Der gesamte Vorgang wirft nicht nur viele Fragezeichen auf, sondern leider auch einmal mehr ein schlechtes Licht auf die Fürstenberger Lokalpolitik und Verwaltung. Denn die für die Verkaufspläne genannten „Argumente“ sind nicht nachvollziehbar:
Keine „dunklen Fenster“ mehr in Himmelpfort, wenn in Pian neue Grundstücke verkauft werden?
Investoren sollen sich vorstellen, wenn der Rest des Geländes verkauft wird – warum dann nicht VOR der Abtrennung und dem Verkauf der 5 neuen Einzelparzellen?
Eine private Nutzung soll unproblematisch sein, obwohl laut Bebauungsplan ein „Ferienhausgebiet“ mit „touristisch genutztem, ferienmäßigem Wohnen“ festgesetzt wird und „auf keinen Fall Zweitwohnsitze entstehen [sollen]“?
Jenseits der Angelegenheit „Pian“ gibt aber vor allem die Drohung des Ortsvorsteher mit „rechtlichen Konsequenzen“ Anlass zum Nachdenken.
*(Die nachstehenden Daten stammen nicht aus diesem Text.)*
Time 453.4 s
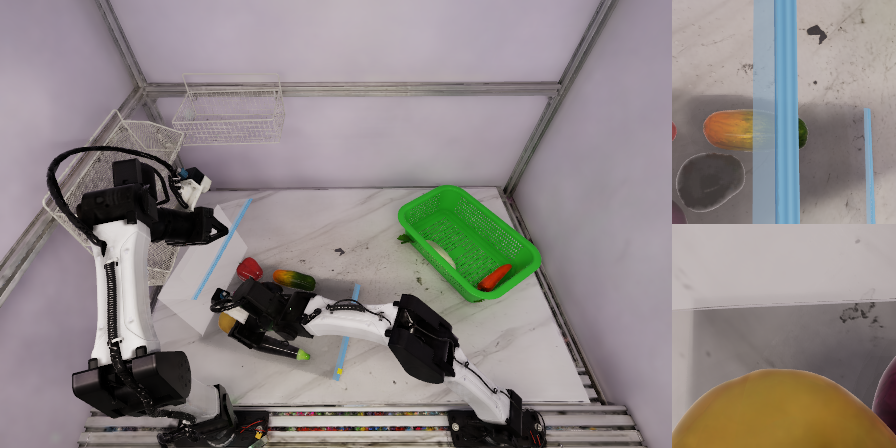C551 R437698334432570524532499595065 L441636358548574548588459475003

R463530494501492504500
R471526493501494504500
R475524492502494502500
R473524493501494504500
Denn wo sieht er hier eine rechtswidrige Handlung? Es wäre um Deutschland schlecht bestellt, wenn kritische Nachfragen an den Politikbetrieb und die Äußerung einer Meinung, die nicht der des Ortsbeirats entspricht, rechtlich sanktioniert werden könnten. Hoffen wir mal, dass wenigstens dies auch in Fürstenberg und allen Ortsteilen weiterhin gilt und respektiert wird.